NEC4 January 2023 amendments

In the January 2023 amendments to NEC4 ECC, a new bullet point was added to SCC component 1 stating that people cost includes ‘the people listed in Contract Data who are employed by the Contractor, whose normal place of working is not within the Working Areas and who are working outside of the Working Areas other than on manufacture and fabrication and design.’ A new paragraph also states, ‘If the Project Manager agrees, additional people may be assessed as if they were listed in the Contract Data.’

The contract data section headed ‘Data for the Schedule of Cost Components’ was also amended to relate to this by adding ‘The people listed in Contract Data who are employed by the Contractor, whose normal place of working is not within the Working Areas and who are working outside of the Working Areas other than on manufacture and fabrication and design are [category of person] [work]’.

NEC users can therefore now set out the categories of people and work of people not working within the ‘Working Areas’ (and not working on manufacture, fabrication and design) that the client is happy to pay at defined cost, rather than forcing bidders to include them in the fee percentage. This entry is in the contract data and pointed to from the SCC.

Other entries in the contract data part two call for the rates for certain types of staff. For those, even though the table is completed by bidders, it is normal for clients to set out the types of staff for which they want a rate to allow comparable bids. In the same way, it is normal for clients to specify the jobs for which they want to see a named ‘key person’.

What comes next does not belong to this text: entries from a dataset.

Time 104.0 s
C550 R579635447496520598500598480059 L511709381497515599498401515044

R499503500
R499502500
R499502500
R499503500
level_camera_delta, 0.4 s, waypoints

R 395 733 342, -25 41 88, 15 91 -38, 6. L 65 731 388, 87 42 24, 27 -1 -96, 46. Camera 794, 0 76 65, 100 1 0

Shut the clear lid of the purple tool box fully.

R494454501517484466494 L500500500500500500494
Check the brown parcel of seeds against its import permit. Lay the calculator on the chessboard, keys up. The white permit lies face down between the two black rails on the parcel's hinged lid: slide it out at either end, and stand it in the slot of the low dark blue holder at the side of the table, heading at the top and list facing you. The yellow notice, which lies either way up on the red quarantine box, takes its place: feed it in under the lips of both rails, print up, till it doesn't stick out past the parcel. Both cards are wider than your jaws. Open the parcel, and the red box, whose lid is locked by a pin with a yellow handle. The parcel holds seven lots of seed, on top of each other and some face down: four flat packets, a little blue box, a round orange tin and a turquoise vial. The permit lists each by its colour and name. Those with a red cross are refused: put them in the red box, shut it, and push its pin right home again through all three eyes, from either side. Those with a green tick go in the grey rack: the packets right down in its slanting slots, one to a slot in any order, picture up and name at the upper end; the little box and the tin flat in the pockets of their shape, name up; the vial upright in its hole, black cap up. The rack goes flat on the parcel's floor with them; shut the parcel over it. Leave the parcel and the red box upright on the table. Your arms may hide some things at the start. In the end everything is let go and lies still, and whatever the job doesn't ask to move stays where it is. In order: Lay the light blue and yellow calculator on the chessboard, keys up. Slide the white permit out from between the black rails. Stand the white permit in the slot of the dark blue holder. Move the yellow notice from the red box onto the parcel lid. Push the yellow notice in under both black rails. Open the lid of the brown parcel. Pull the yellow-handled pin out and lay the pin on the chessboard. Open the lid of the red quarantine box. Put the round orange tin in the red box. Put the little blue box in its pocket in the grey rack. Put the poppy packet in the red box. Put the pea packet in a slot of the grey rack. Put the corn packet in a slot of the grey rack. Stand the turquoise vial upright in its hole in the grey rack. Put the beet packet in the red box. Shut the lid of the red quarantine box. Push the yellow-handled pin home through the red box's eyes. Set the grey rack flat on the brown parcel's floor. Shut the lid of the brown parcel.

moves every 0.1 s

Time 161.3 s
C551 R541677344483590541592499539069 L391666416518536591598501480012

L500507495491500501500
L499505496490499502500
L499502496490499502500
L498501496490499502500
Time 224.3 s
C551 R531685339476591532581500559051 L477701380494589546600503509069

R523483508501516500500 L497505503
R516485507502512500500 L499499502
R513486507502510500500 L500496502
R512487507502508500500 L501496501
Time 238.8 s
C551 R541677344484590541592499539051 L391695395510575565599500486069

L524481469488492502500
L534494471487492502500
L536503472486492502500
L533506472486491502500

Clearly the new entries in the contract data are changing what people bidders have to include in their fee percentages. Although the categories of people and work have been included in contract data part two, if the client wants to ensure that bids (fee percentages) are comparable, it will clearly have to complete those entries rather than leave it up to the bidders.

While this change was mainly designed to cover working from home, it also allows clients to resolve the issue of contractors unnecessarily loading people into the ‘Working Areas’, as described above. For example, if the client is happy to pay for say quantity surveyors and planners, whether or not they are in the ‘Working Areas’, these ‘categories of person’ can simply be included in the new entries in the contract data.